I remember how the data on CD-Rs was meant to last for 20 years or more. I also remember backing up my hard disk onto CD-Rs that became totally unreadable within five years, even with careful storage and rarely being read.

An "in theory" figure is not good enough, and I'd be willing to bet that your "it'll last 40 years" SSD will be total junk in under 10 years of normal use.

Nixarter
October 30th, 2011, 09:20 AM
I've noticed that some hard drive manufacturers claim to have mean time between failure rates estimated to within a single hour... and it just so happens to be EXACTLY the same hour as, for instance, completely different models, and completely different manufacturers.

It's all complete and utter BS. They just assume people have never taken a basic statistics course. The sad thing is that many people haven't, so they "believe" in those numbers. And I say believe because that is what it is, as there is no evidence, it is simply on faith.

Paqman
October 30th, 2011, 07:21 PM
I've noticed that some hard drive manufacturers claim to have mean time between failure rates estimated to within a single hour... and it just so happens to be EXACTLY the same hour as, for instance, completely different models, and completely different manufacturers.
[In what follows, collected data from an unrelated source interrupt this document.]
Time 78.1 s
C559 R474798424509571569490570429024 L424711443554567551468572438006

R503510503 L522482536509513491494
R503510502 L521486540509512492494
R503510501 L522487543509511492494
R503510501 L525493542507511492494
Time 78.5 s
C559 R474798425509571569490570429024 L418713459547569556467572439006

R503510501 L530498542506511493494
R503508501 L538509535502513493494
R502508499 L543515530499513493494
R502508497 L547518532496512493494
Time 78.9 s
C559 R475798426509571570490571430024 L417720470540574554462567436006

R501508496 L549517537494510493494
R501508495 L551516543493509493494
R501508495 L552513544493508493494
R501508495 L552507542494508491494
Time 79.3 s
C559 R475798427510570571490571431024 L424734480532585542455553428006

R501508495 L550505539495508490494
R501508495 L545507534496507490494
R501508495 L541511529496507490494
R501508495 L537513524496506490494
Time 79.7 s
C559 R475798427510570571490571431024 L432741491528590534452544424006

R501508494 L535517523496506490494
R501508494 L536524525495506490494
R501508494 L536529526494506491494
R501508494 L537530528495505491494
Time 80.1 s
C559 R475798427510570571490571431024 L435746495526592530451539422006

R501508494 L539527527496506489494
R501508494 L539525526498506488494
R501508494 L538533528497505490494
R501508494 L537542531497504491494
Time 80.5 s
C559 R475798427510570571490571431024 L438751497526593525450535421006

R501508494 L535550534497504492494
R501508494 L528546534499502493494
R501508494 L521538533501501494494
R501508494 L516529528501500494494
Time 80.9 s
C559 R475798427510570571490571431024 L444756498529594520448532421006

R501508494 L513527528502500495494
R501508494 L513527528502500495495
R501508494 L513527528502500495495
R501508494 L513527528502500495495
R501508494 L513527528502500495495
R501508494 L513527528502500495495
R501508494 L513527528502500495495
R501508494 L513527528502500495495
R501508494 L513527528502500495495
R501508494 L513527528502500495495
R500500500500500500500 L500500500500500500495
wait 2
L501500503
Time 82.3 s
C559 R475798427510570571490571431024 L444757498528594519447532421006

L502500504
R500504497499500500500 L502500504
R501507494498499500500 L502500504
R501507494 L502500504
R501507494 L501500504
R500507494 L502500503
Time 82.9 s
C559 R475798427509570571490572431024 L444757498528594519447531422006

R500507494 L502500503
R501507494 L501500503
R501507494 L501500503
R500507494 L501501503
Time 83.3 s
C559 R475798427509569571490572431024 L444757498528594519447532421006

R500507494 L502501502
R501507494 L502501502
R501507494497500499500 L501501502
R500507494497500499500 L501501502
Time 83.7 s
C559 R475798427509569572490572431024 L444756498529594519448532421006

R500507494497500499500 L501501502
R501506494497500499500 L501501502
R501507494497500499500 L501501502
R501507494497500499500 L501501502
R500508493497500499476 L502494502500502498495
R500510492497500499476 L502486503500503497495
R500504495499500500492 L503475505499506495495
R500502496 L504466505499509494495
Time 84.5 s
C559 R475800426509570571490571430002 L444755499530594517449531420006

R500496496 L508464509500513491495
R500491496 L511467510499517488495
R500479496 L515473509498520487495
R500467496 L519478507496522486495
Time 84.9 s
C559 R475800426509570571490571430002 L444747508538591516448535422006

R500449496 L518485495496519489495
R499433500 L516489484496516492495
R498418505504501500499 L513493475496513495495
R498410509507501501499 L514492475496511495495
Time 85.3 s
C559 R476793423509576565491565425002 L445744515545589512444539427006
MTBF is a pretty rough measure of reliability. Used on its own it's almost a useless metric for comparing between different systems. For a start it's only a mean value, it doesn't tell you what the actual rates of failure are at any particular time. Generally speaking failure rates are high at the start of life, then drop off sharply. They then climb towards the end of life, but the actual shape of the curve varies greatly, so taking the whole thing and averaging it doesn't really tell you a whole lot.